Rust Paul, Frings Julian, Meister Sven, Fehring Leonard
Faculty of Health, School of Medicine, Witten/Herdecke University, Alfred-Herrhausen-Strasse 50, 58455, Witten, Germany.
Health Care Informatics, Faculty of Health, School of Medicine, Witten/Herdecke University, Pferdebachstrasse 11, 58455, Witten, Germany.
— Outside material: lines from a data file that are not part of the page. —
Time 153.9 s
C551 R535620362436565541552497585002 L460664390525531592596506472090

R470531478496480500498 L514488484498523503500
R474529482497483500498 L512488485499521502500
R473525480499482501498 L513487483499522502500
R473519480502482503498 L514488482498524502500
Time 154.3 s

Commun Med (Lond). 2025 May 29;5(1):208. doi: 10.1038/s43856-025-00927-2.
Hospital discharge summaries are essential for the continuity of care. However, medical jargon, abbreviations, and technical language often make them too complex for patients to understand, and they frequently omit lifestyle recommendations important for self-management. This study explored using a large language model (LLM) to enhance discharge summary readability and augment it with lifestyle recommendations.
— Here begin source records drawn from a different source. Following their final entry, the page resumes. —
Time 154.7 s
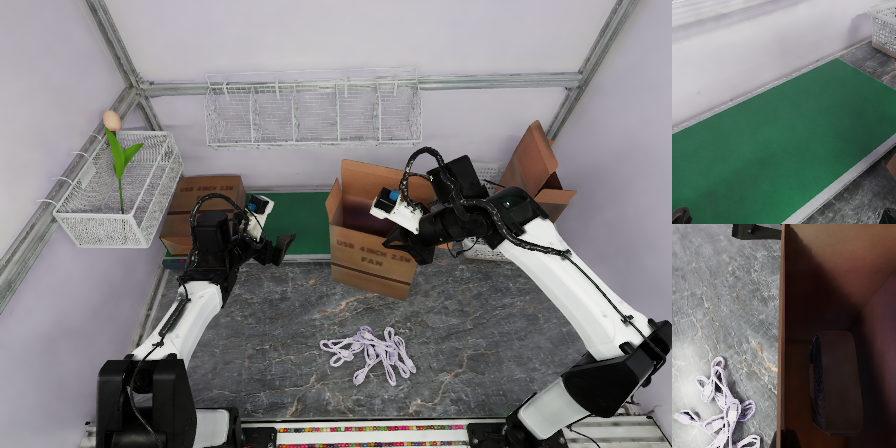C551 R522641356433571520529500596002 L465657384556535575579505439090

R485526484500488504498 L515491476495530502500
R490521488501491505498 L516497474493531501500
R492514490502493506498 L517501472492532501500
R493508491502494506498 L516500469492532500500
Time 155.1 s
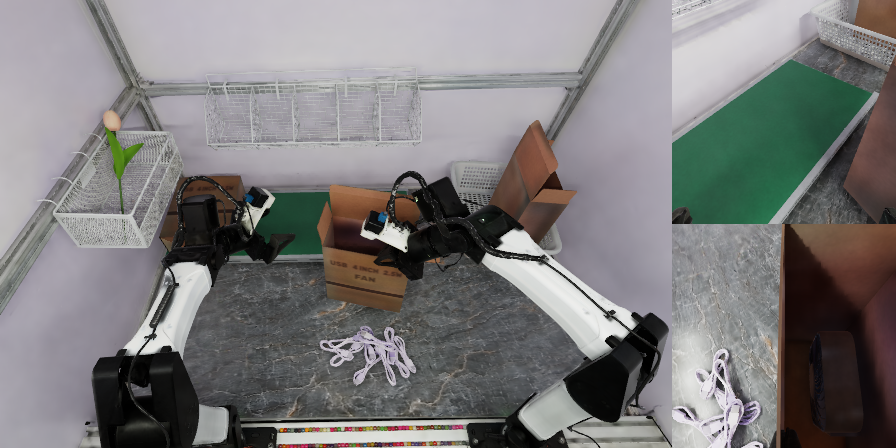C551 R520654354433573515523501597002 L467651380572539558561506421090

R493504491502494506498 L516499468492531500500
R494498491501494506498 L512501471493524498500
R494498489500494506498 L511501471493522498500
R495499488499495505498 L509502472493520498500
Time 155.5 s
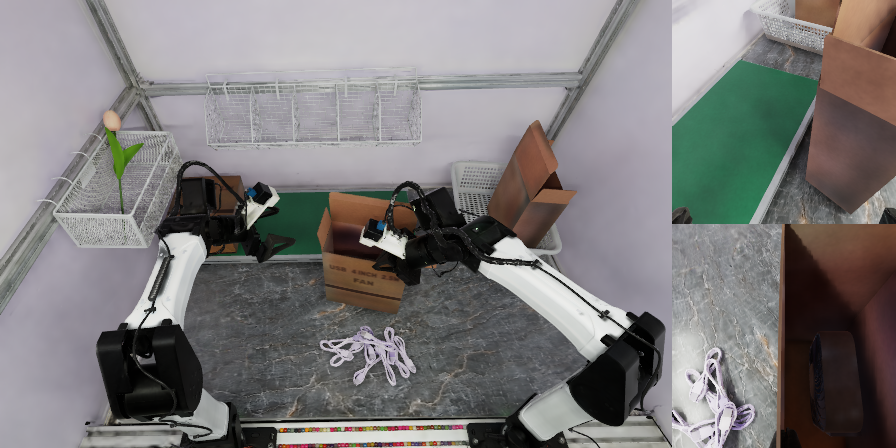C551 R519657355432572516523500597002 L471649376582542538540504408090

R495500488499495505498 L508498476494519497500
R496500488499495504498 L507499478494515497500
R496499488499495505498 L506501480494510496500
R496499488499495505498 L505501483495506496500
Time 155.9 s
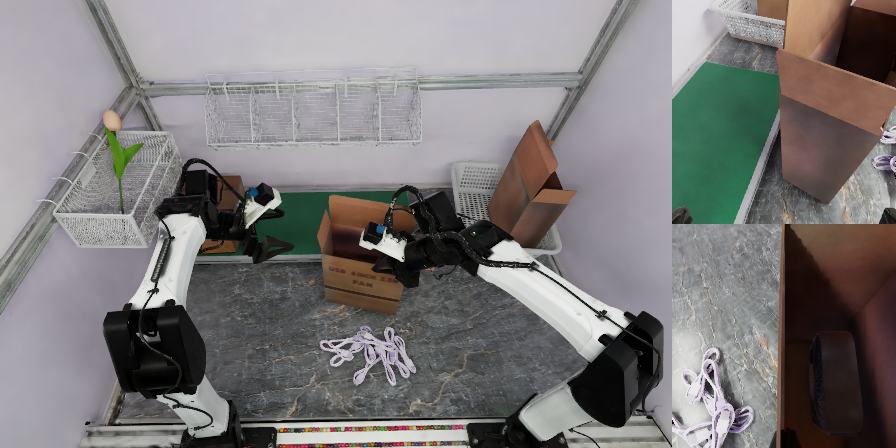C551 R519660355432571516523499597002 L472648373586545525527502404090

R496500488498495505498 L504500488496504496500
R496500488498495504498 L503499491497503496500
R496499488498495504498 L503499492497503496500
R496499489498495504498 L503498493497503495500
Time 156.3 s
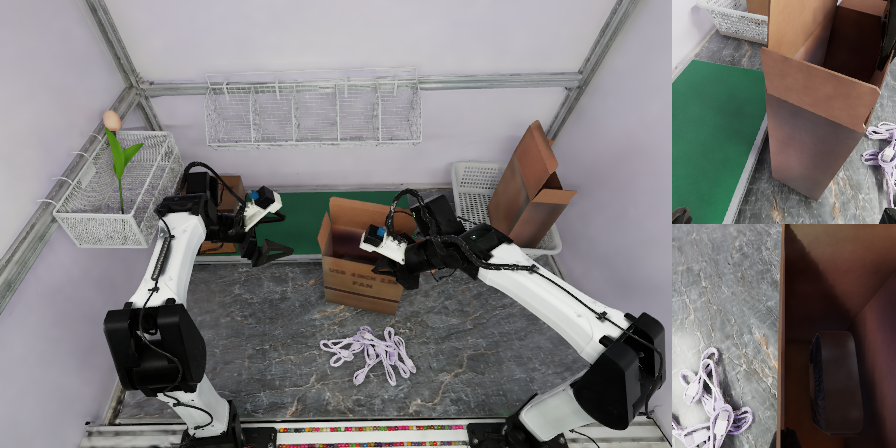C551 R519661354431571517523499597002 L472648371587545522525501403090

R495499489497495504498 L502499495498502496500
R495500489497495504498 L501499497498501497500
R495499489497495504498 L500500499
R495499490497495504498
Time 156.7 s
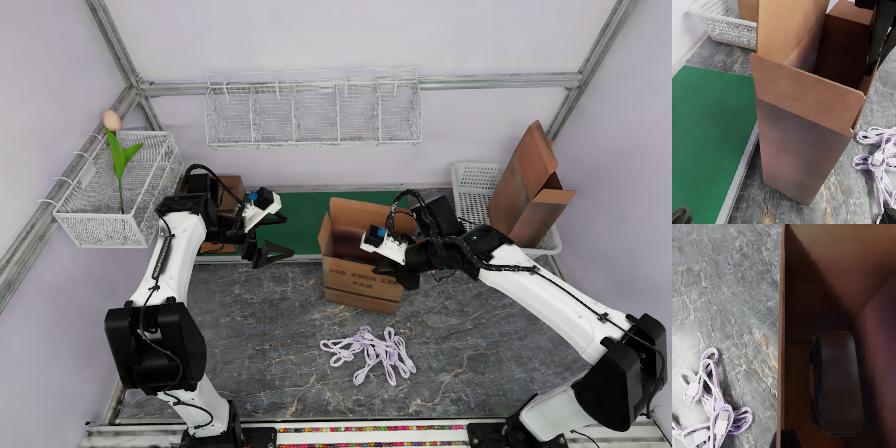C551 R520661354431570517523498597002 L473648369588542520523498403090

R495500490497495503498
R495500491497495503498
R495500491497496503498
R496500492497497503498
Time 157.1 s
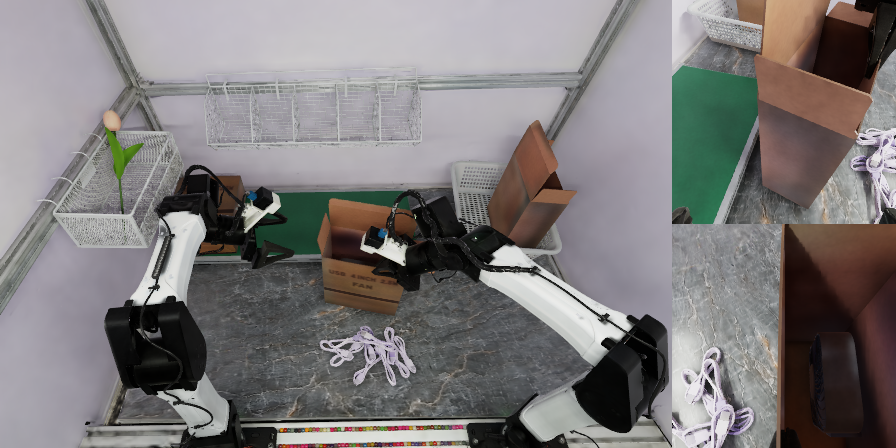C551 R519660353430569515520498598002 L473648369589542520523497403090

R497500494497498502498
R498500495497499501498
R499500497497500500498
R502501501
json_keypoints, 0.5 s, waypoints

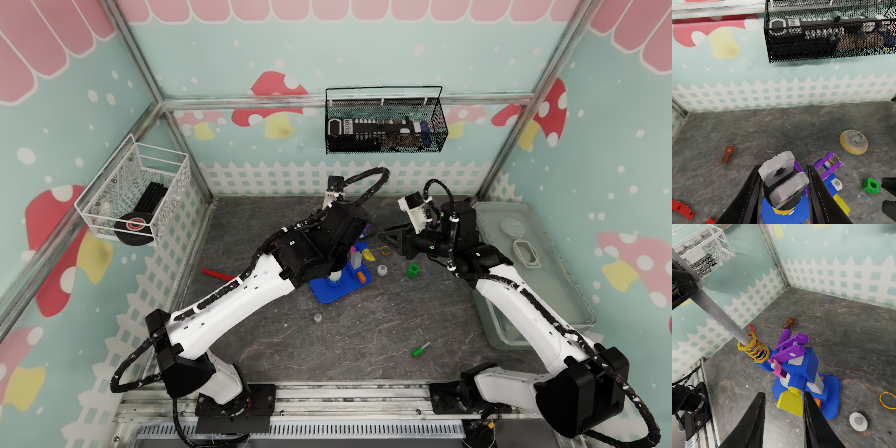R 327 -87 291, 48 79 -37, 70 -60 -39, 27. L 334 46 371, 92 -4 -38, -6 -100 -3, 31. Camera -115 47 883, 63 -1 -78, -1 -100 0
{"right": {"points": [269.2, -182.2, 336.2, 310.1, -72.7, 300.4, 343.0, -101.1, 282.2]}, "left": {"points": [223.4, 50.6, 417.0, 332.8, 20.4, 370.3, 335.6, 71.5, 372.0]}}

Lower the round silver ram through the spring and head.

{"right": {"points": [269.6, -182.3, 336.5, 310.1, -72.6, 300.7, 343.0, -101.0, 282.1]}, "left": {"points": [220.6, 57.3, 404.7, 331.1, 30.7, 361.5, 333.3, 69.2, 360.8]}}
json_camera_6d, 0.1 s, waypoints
We collected 20 anonymized cardiology discharge summaries. GPT-4o was prompted using full-text and segment-wise approaches to simplify each summary and generate lifestyle recommendations. Readability was measured via three standardized metrics (modified Flesch-Reading-Ease, Vienna Non-fiction Text Formula, Lesbarkeitsindex), and multiple quality dimensions were evaluated by 12 medical experts.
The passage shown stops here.